Margaret Drabble Navigation Map
The Middle Ground
1980
Alfred A. Knopf
American First Edition

Published in Great Britain
by Weidenfeld & Nicholson Ltd


In her first novel since The Ice Age, Margaret Drabble gives us a vibrant woman in her forties, a successful journalist named Kate Armstrong, portrayed at a moment of profound pause in her life - her career realized, the emotional tumults of her young womanhood at an end, her children grown.

She has had a spectacular career as a writer for women's magazines; she began writing "new wave" women's pieces before there was a term for them, sharing her pregnancies, exhaustions, indignations, and adventures with a shocked and enthralled public which is now devoted to her. She ahs wonderful friends - theater people who are exotic and nutty and kind, academics, scientists - intelligent, fulfilled, devoted men and women. She was married to a would-be painter, compulsively impractical, with a remarkable capacity for ruining his own chances. She had a long affair with the husband of a friend, but it didn't damage any of those involved, and it's over. She has run through the expected phases of life - intensely, passionately, in the most worthy way - but what now?

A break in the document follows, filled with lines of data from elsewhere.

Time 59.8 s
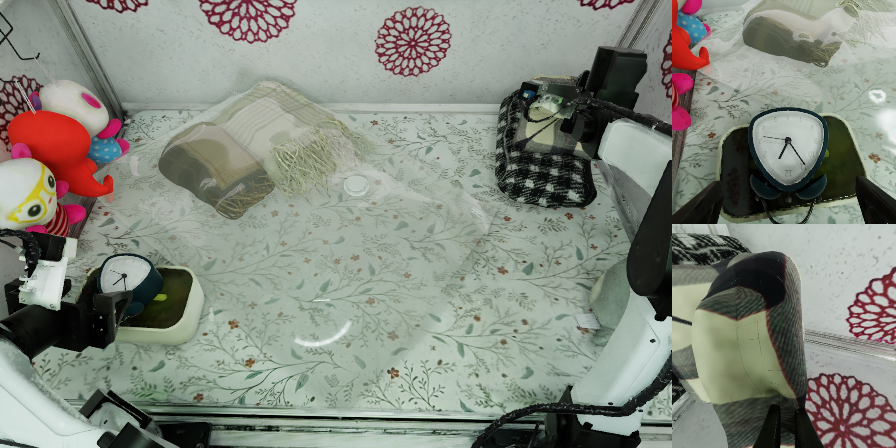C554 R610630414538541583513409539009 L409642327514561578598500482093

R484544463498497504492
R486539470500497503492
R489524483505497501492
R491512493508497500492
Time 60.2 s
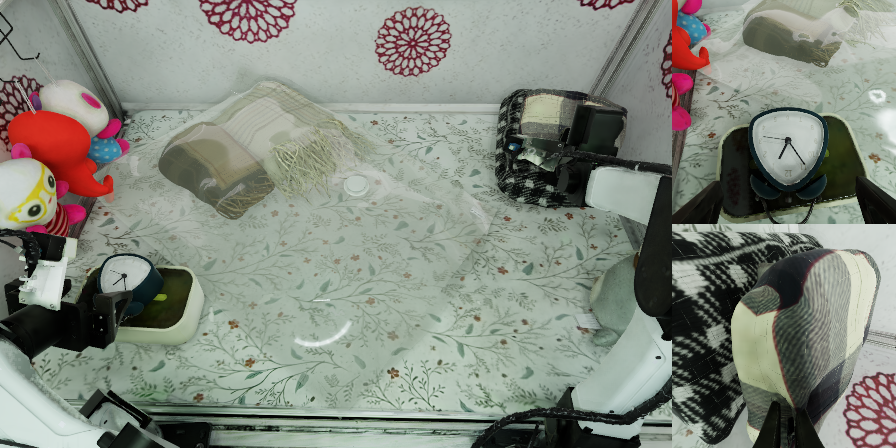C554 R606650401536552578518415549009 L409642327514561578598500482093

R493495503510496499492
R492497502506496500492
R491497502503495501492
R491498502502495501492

In this novel - so strong and alive, so wonderfully substantial - we see how this woman, with her charm and talent and energy, surrounded by a constant flux of family and friends ("Let her be happy," one of them prays, "let her recover, let her be a freak escape from the general doom …"), experiences this shaky plateau, her gifts and accomplishments in full flower, yet she herself poised for a t ransformation of resolve, direction, belief, something. We see her with her children, with her ex-husband, with her lovers, at work (has achievement become too much of a habit?), half involved in new ways in all the life around her, half giddy with a sense of sudden solitude and strength. We watch as she seems to lose, and then regain, her inner composure, and renew her determination - so mysteriously at risk - to open herself to the unseen future that is waiting for her to meet it.


Margaret Drabble lives in London with her three children. She is the author of eight other novels and of a biography of Arnold Bennett.